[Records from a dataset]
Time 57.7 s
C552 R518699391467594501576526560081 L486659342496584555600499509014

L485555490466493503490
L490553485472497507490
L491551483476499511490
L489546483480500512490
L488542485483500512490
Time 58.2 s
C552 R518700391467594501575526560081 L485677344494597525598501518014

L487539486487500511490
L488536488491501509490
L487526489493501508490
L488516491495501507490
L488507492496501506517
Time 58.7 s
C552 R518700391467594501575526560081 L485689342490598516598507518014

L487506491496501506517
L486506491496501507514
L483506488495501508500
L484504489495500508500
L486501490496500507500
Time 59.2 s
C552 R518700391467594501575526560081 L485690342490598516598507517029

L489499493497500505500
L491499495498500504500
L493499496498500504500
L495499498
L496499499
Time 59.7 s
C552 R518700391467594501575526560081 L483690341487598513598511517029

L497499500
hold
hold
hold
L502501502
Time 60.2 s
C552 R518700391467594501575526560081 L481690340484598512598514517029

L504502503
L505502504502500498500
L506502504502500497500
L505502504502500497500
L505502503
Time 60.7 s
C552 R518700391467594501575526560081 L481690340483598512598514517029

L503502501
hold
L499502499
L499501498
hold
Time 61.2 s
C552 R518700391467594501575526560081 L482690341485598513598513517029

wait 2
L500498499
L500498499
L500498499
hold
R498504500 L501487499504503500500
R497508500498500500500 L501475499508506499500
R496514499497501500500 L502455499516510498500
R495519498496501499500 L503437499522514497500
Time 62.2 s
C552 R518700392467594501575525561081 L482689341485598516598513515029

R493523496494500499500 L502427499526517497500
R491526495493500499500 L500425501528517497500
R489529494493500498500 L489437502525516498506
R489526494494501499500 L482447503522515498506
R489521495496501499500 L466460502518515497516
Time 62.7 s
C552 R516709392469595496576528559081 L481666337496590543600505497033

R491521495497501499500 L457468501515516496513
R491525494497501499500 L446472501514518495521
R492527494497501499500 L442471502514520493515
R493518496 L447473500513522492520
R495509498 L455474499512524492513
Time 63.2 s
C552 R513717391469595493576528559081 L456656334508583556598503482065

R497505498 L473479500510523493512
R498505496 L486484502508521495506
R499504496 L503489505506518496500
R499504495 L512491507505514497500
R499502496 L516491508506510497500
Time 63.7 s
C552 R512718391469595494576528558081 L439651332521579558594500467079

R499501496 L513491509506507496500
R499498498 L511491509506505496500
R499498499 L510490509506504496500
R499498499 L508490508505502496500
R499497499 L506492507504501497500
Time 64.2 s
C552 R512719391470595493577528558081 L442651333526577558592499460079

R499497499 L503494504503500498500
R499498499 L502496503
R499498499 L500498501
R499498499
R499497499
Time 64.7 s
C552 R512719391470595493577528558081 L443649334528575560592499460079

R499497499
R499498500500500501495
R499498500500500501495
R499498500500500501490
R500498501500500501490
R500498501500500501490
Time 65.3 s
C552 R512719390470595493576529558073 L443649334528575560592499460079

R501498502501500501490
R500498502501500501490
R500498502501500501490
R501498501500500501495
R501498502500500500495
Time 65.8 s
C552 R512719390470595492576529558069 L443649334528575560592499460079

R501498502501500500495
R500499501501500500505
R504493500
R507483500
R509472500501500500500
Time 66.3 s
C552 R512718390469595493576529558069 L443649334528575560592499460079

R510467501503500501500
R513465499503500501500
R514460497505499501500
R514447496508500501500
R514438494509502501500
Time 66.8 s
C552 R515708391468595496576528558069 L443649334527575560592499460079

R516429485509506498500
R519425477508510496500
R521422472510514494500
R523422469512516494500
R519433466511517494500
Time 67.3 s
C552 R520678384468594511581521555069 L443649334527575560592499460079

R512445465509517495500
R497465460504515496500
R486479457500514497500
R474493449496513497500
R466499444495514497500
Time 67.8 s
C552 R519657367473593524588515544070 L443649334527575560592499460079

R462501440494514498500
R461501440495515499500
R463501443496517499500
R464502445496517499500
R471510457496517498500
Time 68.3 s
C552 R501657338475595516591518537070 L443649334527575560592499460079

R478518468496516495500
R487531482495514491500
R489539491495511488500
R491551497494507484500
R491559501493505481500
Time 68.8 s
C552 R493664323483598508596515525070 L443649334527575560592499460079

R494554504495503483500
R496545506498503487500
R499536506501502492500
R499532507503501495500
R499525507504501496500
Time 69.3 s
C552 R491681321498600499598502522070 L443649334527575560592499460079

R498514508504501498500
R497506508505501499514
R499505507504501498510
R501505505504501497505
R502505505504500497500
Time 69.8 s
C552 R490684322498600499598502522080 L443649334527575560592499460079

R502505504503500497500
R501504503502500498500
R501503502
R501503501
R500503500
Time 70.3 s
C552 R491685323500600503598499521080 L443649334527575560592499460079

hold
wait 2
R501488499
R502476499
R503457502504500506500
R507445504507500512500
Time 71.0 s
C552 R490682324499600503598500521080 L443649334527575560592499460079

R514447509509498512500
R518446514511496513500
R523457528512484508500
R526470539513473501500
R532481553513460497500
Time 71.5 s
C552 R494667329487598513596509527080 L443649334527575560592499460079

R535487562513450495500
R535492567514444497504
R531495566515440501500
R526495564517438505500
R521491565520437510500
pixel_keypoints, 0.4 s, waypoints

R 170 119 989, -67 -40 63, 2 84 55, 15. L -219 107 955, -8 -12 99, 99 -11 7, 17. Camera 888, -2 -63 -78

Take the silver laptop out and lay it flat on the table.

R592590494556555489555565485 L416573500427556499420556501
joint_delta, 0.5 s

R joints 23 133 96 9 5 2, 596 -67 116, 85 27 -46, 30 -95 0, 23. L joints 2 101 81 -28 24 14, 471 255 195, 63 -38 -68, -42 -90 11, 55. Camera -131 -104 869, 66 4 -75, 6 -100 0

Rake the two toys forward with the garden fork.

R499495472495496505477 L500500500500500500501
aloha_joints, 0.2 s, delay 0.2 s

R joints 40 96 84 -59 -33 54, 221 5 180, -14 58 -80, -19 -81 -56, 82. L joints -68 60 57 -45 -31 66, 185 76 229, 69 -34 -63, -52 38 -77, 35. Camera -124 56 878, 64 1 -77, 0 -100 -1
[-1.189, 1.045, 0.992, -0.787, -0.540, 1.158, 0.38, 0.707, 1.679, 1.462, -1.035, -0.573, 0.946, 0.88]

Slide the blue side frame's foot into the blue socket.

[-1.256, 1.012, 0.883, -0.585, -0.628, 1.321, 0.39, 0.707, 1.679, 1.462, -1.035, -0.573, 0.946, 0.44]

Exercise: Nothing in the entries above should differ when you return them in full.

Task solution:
Time 57.7 s
C552 R518699391467594501576526560081 L486659342496584555600499509014

L485555490466493503490
L490553485472497507490
L491551483476499511490
L489546483480500512490
L488542485483500512490
Time 58.2 s
C552 R518700391467594501575526560081 L485677344494597525598501518014

L487539486487500511490
L488536488491501509490
L487526489493501508490
L488516491495501507490
L488507492496501506517
Time 58.7 s
C552 R518700391467594501575526560081 L485689342490598516598507518014

L487506491496501506517
L486506491496501507514
L483506488495501508500
L484504489495500508500
L486501490496500507500
Time 59.2 s
C552 R518700391467594501575526560081 L485690342490598516598507517029

L489499493497500505500
L491499495498500504500
L493499496498500504500
L495499498
L496499499
Time 59.7 s
C552 R518700391467594501575526560081 L483690341487598513598511517029

L497499500
hold
hold
hold
L502501502
Time 60.2 s
C552 R518700391467594501575526560081 L481690340484598512598514517029

L504502503
L505502504502500498500
L506502504502500497500
L505502504502500497500
L505502503
Time 60.7 s
C552 R518700391467594501575526560081 L481690340483598512598514517029

L503502501
hold
L499502499
L499501498
hold
Time 61.2 s
C552 R518700391467594501575526560081 L482690341485598513598513517029

wait 2
L500498499
L500498499
L500498499
hold
R498504500 L501487499504503500500
R497508500498500500500 L501475499508506499500
R496514499497501500500 L502455499516510498500
R495519498496501499500 L503437499522514497500
Time 62.2 s
C552 R518700392467594501575525561081 L482689341485598516598513515029

R493523496494500499500 L502427499526517497500
R491526495493500499500 L500425501528517497500
R489529494493500498500 L489437502525516498506
R489526494494501499500 L482447503522515498506
R489521495496501499500 L466460502518515497516
Time 62.7 s
C552 R516709392469595496576528559081 L481666337496590543600505497033

R491521495497501499500 L457468501515516496513
R491525494497501499500 L446472501514518495521
R492527494497501499500 L442471502514520493515
R493518496 L447473500513522492520
R495509498 L455474499512524492513
Time 63.2 s
C552 R513717391469595493576528559081 L456656334508583556598503482065

R497505498 L473479500510523493512
R498505496 L486484502508521495506
R499504496 L503489505506518496500
R499504495 L512491507505514497500
R499502496 L516491508506510497500
Time 63.7 s
C552 R512718391469595494576528558081 L439651332521579558594500467079

R499501496 L513491509506507496500
R499498498 L511491509506505496500
R499498499 L510490509506504496500
R499498499 L508490508505502496500
R499497499 L506492507504501497500
Time 64.2 s
C552 R512719391470595493577528558081 L442651333526577558592499460079

R499497499 L503494504503500498500
R499498499 L502496503
R499498499 L500498501
R499498499
R499497499
Time 64.7 s
C552 R512719391470595493577528558081 L443649334528575560592499460079

R499497499
R499498500500500501495
R499498500500500501495
R499498500500500501490
R500498501500500501490
R500498501500500501490
Time 65.3 s
C552 R512719390470595493576529558073 L443649334528575560592499460079

R501498502501500501490
R500498502501500501490
R500498502501500501490
R501498501500500501495
R501498502500500500495
Time 65.8 s
C552 R512719390470595492576529558069 L443649334528575560592499460079

R501498502501500500495
R500499501501500500505
R504493500
R507483500
R509472500501500500500
Time 66.3 s
C552 R512718390469595493576529558069 L443649334528575560592499460079

R510467501503500501500
R513465499503500501500
R514460497505499501500
R514447496508500501500
R514438494509502501500
Time 66.8 s
C552 R515708391468595496576528558069 L443649334527575560592499460079

R516429485509506498500
R519425477508510496500
R521422472510514494500
R523422469512516494500
R519433466511517494500
Time 67.3 s
C552 R520678384468594511581521555069 L443649334527575560592499460079

R512445465509517495500
R497465460504515496500
R486479457500514497500
R474493449496513497500
R466499444495514497500
Time 67.8 s
C552 R519657367473593524588515544070 L443649334527575560592499460079

R462501440494514498500
R461501440495515499500
R463501443496517499500
R464502445496517499500
R471510457496517498500
Time 68.3 s
C552 R501657338475595516591518537070 L443649334527575560592499460079

R478518468496516495500
R487531482495514491500
R489539491495511488500
R491551497494507484500
R491559501493505481500
Time 68.8 s
C552 R493664323483598508596515525070 L443649334527575560592499460079

R494554504495503483500
R496545506498503487500
R499536506501502492500
R499532507503501495500
R499525507504501496500
Time 69.3 s
C552 R491681321498600499598502522070 L443649334527575560592499460079

R498514508504501498500
R497506508505501499514
R499505507504501498510
R501505505504501497505
R502505505504500497500
Time 69.8 s
C552 R490684322498600499598502522080 L443649334527575560592499460079

R502505504503500497500
R501504503502500498500
R501503502
R501503501
R500503500
Time 70.3 s
C552 R491685323500600503598499521080 L443649334527575560592499460079

hold
wait 2
R501488499
R502476499
R503457502504500506500
R507445504507500512500
Time 71.0 s
C552 R490682324499600503598500521080 L443649334527575560592499460079

R514447509509498512500
R518446514511496513500
R523457528512484508500
R526470539513473501500
R532481553513460497500
Time 71.5 s
C552 R494667329487598513596509527080 L443649334527575560592499460079

R535487562513450495500
R535492567514444497504
R531495566515440501500
R526495564517438505500
R521491565520437510500
pixel_keypoints, 0.4 s, waypoints

R 170 119 989, -67 -40 63, 2 84 55, 15. L -219 107 955, -8 -12 99, 99 -11 7, 17. Camera 888, -2 -63 -78

Take the silver laptop out and lay it flat on the table.

R592590494556555489555565485 L416573500427556499420556501
joint_delta, 0.5 s

R joints 23 133 96 9 5 2, 596 -67 116, 85 27 -46, 30 -95 0, 23. L joints 2 101 81 -28 24 14, 471 255 195, 63 -38 -68, -42 -90 11, 55. Camera -131 -104 869, 66 4 -75, 6 -100 0

Rake the two toys forward with the garden fork.

R499495472495496505477 L500500500500500500501
aloha_joints, 0.2 s, delay 0.2 s

R joints 40 96 84 -59 -33 54, 221 5 180, -14 58 -80, -19 -81 -56, 82. L joints -68 60 57 -45 -31 66, 185 76 229, 69 -34 -63, -52 38 -77, 35. Camera -124 56 878, 64 1 -77, 0 -100 -1
[-1.189, 1.045, 0.992, -0.787, -0.540, 1.158, 0.38, 0.707, 1.679, 1.462, -1.035, -0.573, 0.946, 0.88]

Slide the blue side frame's foot into the blue socket.

[-1.256, 1.012, 0.883, -0.585, -0.628, 1.321, 0.39, 0.707, 1.679, 1.462, -1.035, -0.573, 0.946, 0.44]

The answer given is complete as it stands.